Right now, in Orlando, Florida, IBM Lotus has it's yearly party/conference: LotuSphere. A big reunion for IBM Lotus aficionados from all over the world, who happen to form a very active community with many online discussion forums, blogs, RL conferences etcetera. I have been at 'Sphere once; a terrific experience. But, this year I didn't get to go unfortunately.
The formal opening of LotuSphere is the General Opening Session, traditionally featuring IBM Lotus' General Manager, currently Mike Rhodin. I didn't get to see it live, but well known IBM blogger Alan Lepofsky liveblogged Mike's speech here.
Mike said something interesting, and for followers of virtual worlds relevant, about how people collaborate online: first there was document centric collaboration, then we saw people centric, but now there's community centric.
Let me expand briefly on that thought.
At first, online collaboration was document centric. The typewriter and overhead projector got replaced by the word processor and powerpoint, but the document is, in this paradigm, still central to collaboration, storing knowledge and exchanging it.
The next generation of collaboration put people at the center: email and instant messaging are the tools which let people work together. In my opinion, the document is still a strong presence here; it's just that people centric tools emerged, to help people deal more efficient with (document centered) collaboration.
But both these styles of collaboration are now eclipsed by the third style, community centric collaboration: social networks, and social networking software enable people to exchange knowledge, locate expertise, find and provide answers. Knowledge is stored in wikis, on blogs, in profiles, and yes maybe in documents too.

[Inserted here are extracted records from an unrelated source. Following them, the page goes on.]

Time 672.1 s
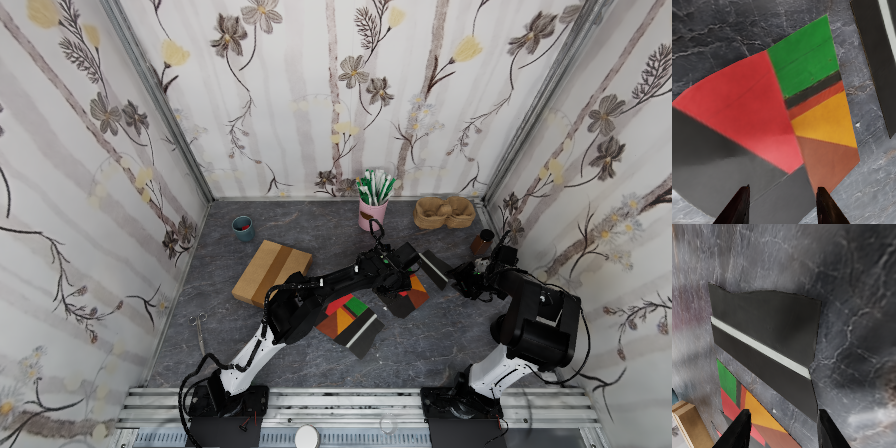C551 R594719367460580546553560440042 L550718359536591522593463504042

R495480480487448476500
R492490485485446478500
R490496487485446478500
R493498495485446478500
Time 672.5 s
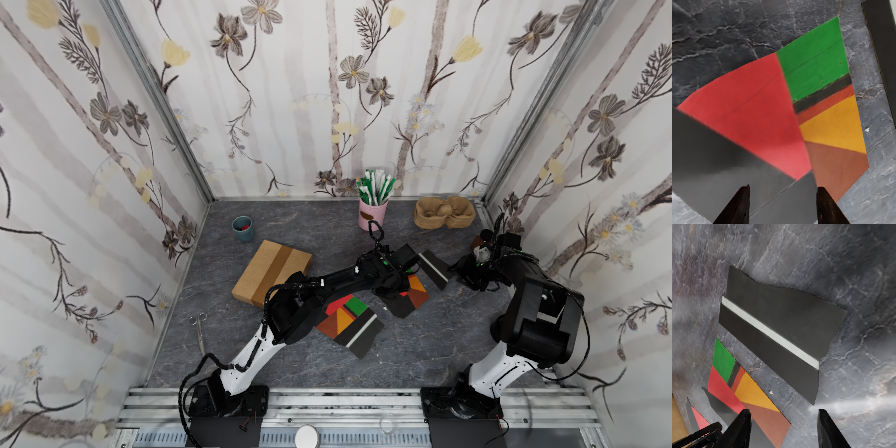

This fits in with the emergence of all the well known networking sites: LinkedIn, Facebook, MySpace, Hyves (the dominant social network site for The Netherlands), plaxo etcetera.
But, it also fits in with the emergence of virtual, 3D worlds like Second Life: these are social environments, where people (ok, avatars..) and communities are central. These worlds largely revolve around meeting new or likeminded people, sharing activities and experiences, talking, meeting, discussing, doing stuff together, like shopping, visiting a concert, or having a dogfight using WW1 era airplanes.
It's not an accident that IBM is investigating ways to integrate this third dimension into it's existing collaboration software, most notably IBM Lotus Connections. This is the era of social software, of open networks where knowledge is easily accessible and shared by people, and IBM Lotus is actively trying to integrate those values (which are at the heart of what Lotus has advocated for years) into business computing. I wonder if IBM's own Metaverse software will play a role in this, and wether it will interoperate with Second Life.
As an aside: I get to witness all these stages at once, at one customer of ours.
At their Systems Administration department, management is struggling with how to store and index operational knowledge, how to use it efficiently. Some people still think all that knowledge should be stored in Word documents, according to a strictly determined structure (chapters which should be covered etc) and those documents should reside on a shared network drive. But many younger employees percieve these digital documents on a shared network drive as too static and too inflexible to store knowledge that should be readily accessible and easily editable in a browser. Among many professionals working at this department, the wiki is now the preferred way of storing the departments' operational knowledge. Management is still at the first stage of collaboration; instant messaging has only been turned on recently; but most of the workforce is at the third stage, and would rather see wikis and blogs. Too bad they are a Microsoft shop; these are always a bit behind when in comes to innovation and collaboration.